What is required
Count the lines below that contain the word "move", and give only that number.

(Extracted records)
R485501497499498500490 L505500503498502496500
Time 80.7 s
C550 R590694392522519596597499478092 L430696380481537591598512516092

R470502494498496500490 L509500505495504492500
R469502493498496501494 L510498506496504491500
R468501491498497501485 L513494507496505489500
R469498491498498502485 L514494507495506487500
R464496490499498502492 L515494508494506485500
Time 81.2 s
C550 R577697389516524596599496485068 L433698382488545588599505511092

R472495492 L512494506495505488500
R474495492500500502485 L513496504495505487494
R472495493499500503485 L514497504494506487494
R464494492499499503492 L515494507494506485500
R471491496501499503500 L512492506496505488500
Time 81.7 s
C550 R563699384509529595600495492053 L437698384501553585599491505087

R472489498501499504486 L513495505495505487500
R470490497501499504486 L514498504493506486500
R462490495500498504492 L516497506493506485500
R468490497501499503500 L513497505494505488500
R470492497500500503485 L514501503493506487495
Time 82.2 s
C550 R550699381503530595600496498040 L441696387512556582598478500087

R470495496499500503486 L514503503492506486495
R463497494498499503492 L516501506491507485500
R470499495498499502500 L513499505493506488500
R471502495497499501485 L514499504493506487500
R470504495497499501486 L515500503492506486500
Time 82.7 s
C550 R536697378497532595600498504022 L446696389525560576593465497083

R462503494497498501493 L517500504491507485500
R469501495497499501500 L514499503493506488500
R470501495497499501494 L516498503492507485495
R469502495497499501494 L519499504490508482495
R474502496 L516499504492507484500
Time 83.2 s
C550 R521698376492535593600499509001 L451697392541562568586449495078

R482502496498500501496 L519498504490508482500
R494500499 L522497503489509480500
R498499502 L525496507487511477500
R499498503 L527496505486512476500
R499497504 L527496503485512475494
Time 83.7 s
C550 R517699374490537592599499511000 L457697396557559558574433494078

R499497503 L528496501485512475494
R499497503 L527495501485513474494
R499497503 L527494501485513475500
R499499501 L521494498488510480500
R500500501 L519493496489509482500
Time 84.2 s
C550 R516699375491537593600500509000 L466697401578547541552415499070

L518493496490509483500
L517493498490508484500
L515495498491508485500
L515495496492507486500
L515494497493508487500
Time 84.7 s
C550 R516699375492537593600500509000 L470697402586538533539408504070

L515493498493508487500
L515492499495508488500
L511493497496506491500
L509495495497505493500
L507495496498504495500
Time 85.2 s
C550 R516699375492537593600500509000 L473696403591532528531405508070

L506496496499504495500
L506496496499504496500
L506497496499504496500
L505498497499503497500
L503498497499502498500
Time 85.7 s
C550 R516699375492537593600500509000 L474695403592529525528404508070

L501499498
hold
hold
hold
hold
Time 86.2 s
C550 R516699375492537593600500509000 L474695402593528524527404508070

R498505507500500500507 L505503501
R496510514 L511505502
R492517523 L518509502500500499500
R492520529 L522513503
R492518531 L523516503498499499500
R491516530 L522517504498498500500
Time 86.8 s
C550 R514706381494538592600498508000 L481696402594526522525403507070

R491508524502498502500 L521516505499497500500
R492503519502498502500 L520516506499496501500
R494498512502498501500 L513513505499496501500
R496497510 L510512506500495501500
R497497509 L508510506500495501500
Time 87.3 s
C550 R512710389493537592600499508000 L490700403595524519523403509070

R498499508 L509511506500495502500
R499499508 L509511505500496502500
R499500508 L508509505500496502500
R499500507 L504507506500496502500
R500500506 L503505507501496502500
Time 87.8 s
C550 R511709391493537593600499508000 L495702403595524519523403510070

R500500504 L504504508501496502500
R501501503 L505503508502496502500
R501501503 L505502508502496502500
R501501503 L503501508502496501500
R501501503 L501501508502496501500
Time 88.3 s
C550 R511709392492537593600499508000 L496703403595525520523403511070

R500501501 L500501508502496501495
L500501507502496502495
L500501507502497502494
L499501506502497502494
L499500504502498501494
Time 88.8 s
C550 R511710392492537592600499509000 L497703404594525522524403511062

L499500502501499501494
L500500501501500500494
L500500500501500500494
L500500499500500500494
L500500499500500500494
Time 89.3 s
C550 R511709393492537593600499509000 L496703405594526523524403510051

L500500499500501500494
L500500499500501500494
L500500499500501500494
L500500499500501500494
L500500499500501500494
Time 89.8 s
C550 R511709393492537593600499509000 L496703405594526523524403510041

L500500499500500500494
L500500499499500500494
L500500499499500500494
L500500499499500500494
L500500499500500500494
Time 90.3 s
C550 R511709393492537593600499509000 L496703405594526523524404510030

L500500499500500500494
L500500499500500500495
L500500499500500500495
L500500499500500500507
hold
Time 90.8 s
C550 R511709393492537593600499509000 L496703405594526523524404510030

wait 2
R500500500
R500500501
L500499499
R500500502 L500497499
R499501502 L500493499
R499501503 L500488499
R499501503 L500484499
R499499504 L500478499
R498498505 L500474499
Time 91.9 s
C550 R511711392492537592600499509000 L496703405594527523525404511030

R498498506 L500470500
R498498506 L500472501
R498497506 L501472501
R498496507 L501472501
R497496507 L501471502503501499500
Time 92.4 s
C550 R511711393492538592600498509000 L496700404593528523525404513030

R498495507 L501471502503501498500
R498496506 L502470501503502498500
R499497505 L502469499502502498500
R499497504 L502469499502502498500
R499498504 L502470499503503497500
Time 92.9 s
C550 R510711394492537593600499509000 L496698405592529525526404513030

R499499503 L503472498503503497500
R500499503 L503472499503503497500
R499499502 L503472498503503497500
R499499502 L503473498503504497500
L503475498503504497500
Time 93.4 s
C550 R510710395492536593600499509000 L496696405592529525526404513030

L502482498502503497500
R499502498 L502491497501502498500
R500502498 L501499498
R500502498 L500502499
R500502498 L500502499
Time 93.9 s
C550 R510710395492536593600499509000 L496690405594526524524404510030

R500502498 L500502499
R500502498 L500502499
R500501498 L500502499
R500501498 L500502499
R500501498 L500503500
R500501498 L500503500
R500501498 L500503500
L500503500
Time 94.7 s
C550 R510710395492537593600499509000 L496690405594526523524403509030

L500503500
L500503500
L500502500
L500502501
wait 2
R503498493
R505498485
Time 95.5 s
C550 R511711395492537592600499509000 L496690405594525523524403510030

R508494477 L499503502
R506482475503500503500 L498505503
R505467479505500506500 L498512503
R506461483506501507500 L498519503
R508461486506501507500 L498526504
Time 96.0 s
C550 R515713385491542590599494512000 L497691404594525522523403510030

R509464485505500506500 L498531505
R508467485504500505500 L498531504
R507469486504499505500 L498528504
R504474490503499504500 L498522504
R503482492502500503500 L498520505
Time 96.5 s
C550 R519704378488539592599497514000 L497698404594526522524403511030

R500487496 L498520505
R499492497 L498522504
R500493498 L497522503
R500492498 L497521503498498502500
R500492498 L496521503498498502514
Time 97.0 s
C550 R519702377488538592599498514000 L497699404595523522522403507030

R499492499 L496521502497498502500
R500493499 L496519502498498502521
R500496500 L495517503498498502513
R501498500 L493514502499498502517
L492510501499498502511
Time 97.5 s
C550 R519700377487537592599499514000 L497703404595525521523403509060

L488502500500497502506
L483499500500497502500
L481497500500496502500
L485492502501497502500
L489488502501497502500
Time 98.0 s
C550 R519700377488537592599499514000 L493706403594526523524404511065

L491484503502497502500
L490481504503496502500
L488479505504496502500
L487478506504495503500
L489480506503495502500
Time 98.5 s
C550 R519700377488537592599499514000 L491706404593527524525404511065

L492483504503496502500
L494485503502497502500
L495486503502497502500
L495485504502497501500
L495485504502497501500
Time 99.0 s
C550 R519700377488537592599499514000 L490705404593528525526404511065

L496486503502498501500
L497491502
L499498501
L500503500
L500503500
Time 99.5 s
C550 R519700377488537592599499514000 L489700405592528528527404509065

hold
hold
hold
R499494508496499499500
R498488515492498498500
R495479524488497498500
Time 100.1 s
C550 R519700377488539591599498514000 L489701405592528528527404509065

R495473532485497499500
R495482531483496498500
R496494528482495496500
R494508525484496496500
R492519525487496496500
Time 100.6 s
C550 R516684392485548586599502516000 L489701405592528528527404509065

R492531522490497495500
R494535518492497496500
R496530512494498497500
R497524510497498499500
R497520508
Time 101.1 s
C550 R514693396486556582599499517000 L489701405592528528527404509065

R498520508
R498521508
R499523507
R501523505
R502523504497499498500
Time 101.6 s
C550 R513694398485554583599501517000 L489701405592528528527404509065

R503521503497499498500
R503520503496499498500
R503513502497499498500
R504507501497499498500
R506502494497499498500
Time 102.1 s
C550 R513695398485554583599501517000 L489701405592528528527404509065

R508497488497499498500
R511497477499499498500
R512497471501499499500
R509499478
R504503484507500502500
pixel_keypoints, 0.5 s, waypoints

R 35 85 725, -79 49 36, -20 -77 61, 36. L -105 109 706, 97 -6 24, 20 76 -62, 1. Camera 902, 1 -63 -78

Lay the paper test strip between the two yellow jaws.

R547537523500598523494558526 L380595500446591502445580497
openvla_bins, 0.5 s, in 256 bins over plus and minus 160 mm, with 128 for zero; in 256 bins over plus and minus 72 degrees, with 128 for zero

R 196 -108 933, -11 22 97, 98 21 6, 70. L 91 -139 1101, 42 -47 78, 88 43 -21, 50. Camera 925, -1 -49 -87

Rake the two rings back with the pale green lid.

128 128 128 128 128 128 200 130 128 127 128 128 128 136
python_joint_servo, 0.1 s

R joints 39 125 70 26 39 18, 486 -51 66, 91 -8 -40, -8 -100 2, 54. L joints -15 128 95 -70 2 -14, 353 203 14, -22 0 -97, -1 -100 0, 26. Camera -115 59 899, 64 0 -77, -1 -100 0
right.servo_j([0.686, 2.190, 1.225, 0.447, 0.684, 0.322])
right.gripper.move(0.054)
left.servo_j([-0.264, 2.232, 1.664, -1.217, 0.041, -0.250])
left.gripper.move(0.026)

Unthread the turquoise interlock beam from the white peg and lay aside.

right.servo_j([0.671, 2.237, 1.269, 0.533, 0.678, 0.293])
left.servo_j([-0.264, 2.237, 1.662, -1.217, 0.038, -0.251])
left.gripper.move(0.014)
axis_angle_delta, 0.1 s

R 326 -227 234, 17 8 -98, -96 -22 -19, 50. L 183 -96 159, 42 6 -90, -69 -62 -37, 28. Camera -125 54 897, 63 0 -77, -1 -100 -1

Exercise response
3